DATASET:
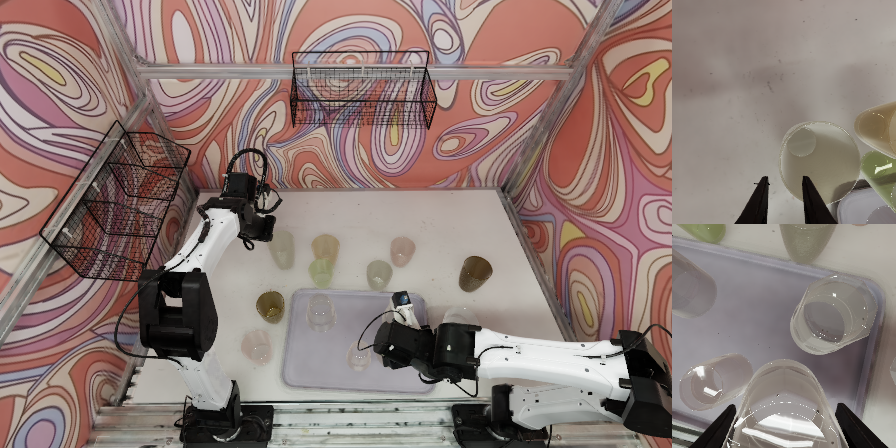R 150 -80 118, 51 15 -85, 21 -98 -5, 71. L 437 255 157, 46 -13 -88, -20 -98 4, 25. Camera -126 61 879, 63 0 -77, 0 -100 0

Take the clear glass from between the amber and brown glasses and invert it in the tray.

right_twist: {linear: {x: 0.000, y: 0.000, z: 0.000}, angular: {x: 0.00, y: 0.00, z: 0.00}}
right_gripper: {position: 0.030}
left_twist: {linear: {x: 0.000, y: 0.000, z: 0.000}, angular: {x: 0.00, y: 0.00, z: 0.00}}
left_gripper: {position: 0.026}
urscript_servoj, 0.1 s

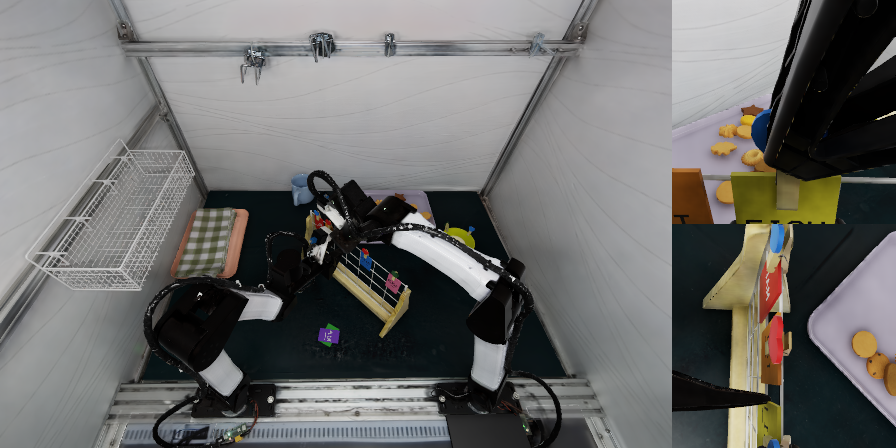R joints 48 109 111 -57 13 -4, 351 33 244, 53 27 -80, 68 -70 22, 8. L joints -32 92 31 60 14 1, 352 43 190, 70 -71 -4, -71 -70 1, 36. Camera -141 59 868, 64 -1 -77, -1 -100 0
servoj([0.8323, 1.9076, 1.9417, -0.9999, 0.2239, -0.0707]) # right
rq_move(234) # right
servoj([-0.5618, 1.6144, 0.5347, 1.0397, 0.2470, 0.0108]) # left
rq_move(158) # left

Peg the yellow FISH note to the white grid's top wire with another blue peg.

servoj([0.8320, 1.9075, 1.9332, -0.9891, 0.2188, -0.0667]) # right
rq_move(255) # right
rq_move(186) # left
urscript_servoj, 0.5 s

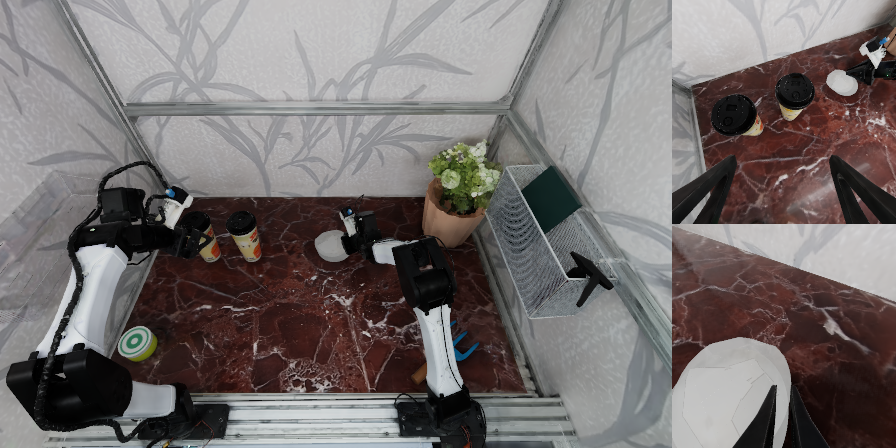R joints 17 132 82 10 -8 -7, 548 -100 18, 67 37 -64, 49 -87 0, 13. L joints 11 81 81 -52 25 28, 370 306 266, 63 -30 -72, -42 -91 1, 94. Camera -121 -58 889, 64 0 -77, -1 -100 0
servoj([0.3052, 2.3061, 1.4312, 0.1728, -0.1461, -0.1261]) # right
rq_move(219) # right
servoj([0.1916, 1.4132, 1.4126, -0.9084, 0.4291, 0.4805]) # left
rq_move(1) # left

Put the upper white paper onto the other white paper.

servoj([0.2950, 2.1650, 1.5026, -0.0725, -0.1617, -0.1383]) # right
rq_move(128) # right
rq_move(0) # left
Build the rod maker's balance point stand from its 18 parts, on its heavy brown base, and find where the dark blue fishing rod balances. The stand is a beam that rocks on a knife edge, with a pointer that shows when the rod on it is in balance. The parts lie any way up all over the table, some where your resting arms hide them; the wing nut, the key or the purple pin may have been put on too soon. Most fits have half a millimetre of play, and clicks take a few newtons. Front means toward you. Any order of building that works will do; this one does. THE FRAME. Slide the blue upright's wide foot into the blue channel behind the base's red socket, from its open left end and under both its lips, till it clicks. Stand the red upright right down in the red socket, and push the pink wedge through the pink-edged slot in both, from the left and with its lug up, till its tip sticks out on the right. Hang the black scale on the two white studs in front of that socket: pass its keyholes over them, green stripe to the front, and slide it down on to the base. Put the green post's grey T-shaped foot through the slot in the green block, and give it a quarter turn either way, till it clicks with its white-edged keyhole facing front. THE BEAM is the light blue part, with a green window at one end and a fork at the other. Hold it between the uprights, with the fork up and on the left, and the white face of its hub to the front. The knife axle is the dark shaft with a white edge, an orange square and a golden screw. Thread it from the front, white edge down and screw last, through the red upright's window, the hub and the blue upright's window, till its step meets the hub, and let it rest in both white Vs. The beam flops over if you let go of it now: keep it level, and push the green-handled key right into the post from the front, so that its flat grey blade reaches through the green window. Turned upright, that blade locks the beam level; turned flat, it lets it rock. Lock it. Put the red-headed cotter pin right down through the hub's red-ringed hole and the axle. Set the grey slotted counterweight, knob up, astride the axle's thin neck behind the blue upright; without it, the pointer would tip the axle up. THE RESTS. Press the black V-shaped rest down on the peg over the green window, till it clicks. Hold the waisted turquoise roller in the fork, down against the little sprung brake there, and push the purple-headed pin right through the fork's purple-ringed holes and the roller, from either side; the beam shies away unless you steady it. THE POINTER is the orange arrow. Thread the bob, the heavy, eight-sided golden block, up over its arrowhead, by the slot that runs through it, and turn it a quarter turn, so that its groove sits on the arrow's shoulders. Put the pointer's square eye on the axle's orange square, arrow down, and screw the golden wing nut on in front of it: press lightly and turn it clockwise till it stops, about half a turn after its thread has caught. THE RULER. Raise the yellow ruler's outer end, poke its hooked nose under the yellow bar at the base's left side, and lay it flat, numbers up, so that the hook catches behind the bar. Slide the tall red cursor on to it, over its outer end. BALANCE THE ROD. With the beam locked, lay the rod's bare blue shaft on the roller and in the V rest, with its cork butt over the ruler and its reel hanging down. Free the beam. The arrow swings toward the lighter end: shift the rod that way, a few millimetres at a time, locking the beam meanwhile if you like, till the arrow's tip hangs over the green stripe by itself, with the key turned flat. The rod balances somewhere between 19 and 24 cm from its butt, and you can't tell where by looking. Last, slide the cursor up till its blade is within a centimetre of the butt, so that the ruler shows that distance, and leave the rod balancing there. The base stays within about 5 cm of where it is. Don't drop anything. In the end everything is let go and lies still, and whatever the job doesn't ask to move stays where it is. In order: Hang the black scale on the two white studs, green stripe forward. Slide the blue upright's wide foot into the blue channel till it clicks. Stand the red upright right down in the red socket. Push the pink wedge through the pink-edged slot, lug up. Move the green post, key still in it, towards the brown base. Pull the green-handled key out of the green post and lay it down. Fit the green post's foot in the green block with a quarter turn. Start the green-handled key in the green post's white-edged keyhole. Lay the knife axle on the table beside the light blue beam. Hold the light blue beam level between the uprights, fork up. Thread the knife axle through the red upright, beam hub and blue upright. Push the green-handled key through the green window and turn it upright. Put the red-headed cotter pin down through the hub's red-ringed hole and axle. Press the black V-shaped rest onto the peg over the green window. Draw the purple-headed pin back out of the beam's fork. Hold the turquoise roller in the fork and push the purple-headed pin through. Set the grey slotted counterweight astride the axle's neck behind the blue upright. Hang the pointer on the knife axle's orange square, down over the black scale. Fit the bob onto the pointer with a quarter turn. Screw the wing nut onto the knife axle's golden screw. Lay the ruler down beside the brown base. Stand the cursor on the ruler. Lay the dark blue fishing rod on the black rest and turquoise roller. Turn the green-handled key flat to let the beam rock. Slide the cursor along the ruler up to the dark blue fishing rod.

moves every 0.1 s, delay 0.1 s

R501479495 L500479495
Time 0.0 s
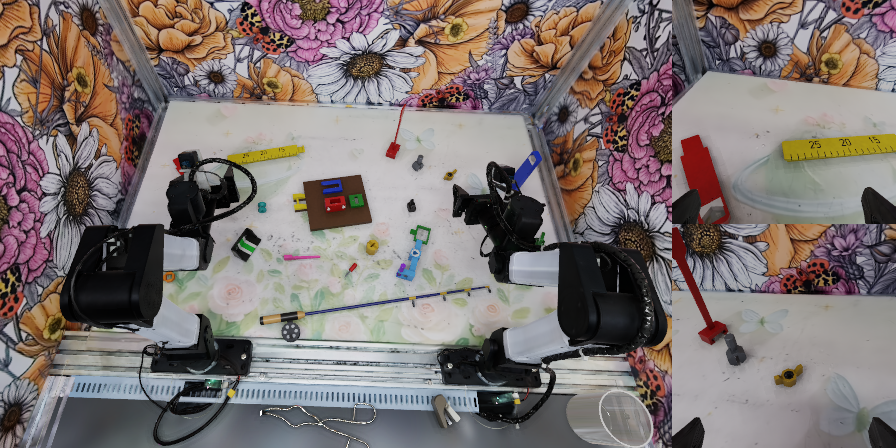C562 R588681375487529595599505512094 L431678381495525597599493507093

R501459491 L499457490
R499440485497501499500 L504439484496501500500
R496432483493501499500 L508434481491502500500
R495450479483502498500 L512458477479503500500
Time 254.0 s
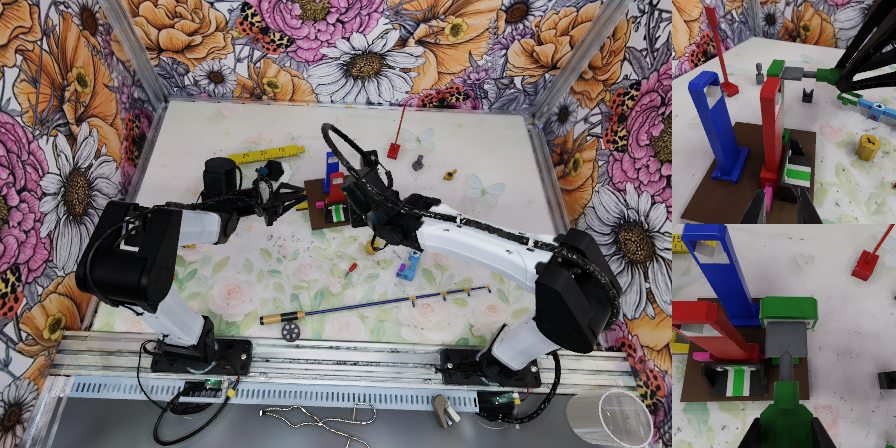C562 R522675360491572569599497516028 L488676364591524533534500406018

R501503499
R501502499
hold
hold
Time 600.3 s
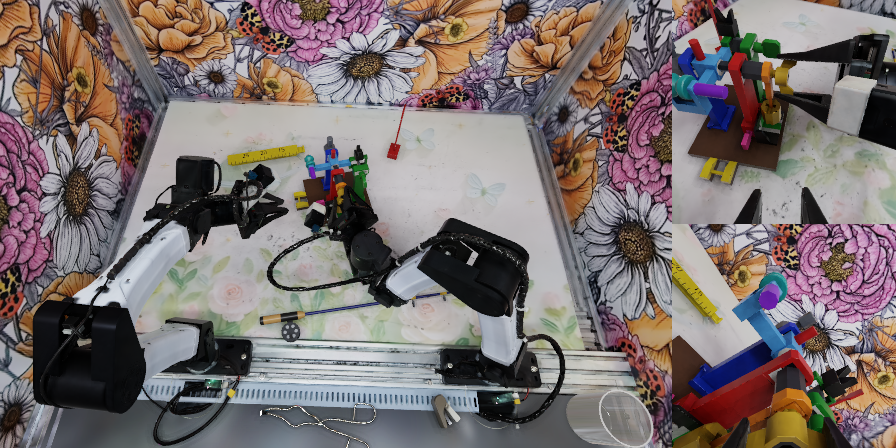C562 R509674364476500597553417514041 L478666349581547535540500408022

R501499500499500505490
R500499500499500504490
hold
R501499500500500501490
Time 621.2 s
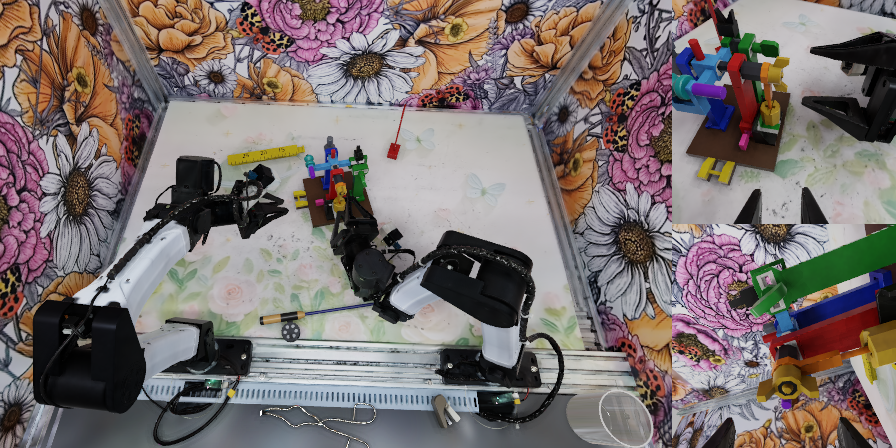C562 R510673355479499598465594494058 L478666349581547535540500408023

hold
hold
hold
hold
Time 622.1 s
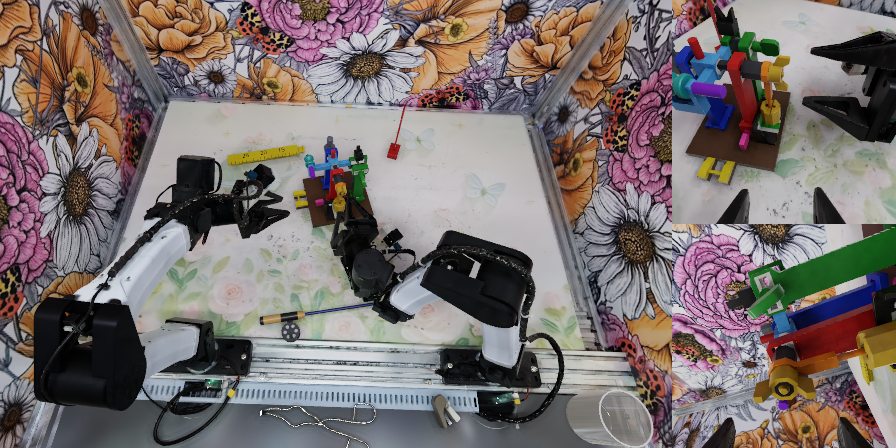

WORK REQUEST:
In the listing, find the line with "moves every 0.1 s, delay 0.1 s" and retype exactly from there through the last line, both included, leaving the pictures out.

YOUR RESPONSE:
moves every 0.1 s, delay 0.1 s

R501479495 L500479495
Time 0.0 s
C562 R588681375487529595599505512094 L431678381495525597599493507093

R501459491 L499457490
R499440485497501499500 L504439484496501500500
R496432483493501499500 L508434481491502500500
R495450479483502498500 L512458477479503500500
Time 254.0 s
C562 R522675360491572569599497516028 L488676364591524533534500406018

R501503499
R501502499
hold
hold
Time 600.3 s
C562 R509674364476500597553417514041 L478666349581547535540500408022

R501499500499500505490
R500499500499500504490
hold
R501499500500500501490
Time 621.2 s
C562 R510673355479499598465594494058 L478666349581547535540500408023

hold
hold
hold
hold
Time 622.1 s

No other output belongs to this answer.